Hot Slut Of The Day!
Crispy Wheats n’ Raisins cereal!
Because one of my goals is to put the Hot Slut of the Day stamp of dishonor on every single cereal that was born in the 80s (or in this case, the late 70s) and is no longer with us anymore, today’s HSOTD is the crispy deliciousness that was supposed to take out Raisin Bran as the forever reigning Emperor of Raisin And Flakes Cereal. General Mills put Crispy Wheats ‘n Raisins cereal on shelves in 1979, because they wanted to give the people a cereal that didn’t turn into a soggy swamp of morning sadness five seconds after leche touched it. General Mills bragged that unlike Raisin Bran, their wheat flakes cereal wouldn’t ever look like something found in a used-up diaper.
The flakes in CWNR cereal were “honey touched,” so they supposedly didn’t get soggy. And I’m pretty sure that the CWNR cereal commercial from 1986 starred Margaux Kramer, the third best Punky Brewster character after Cherie and Brandon.

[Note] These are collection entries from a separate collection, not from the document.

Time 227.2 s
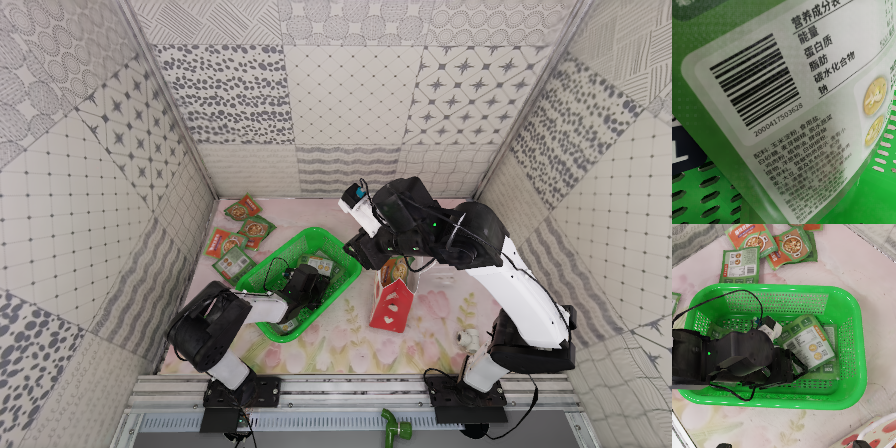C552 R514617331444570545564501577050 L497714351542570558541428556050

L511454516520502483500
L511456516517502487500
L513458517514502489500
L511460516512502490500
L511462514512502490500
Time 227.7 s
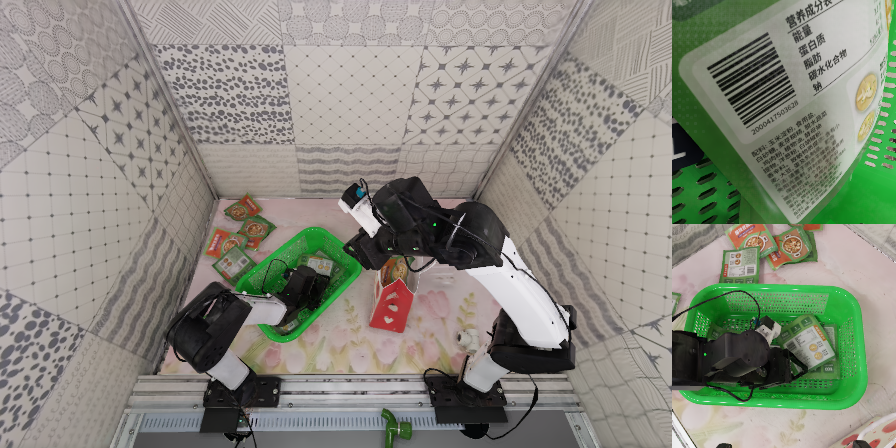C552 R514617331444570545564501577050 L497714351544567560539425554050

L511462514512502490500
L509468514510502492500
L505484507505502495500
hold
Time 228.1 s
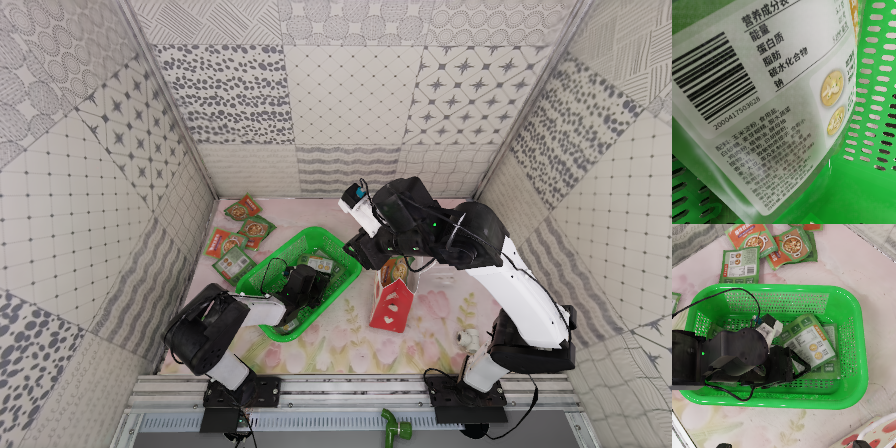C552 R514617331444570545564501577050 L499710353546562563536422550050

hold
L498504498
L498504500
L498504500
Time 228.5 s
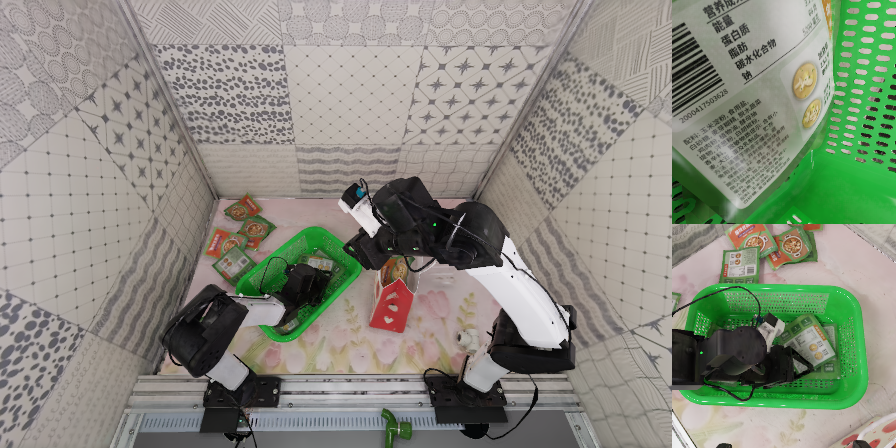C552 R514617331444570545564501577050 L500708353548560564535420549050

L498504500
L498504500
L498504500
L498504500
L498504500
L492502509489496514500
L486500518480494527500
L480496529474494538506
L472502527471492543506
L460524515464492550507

Crispy Wheats ‘n Raisins cereal was sent to the cereal morgue sometime in the early 90s, because people would rather shovel spoonfuls of raisin-filled wheat diarrhea into their mouths than honey touched crispy flakes. Not even the approval of Margaux Fucking Kramer could save it and if that couldn’t save it, nothing will. And on a different note, “Honey Touched,” said in a dramatic whisper like in the commercial, is a good drag name.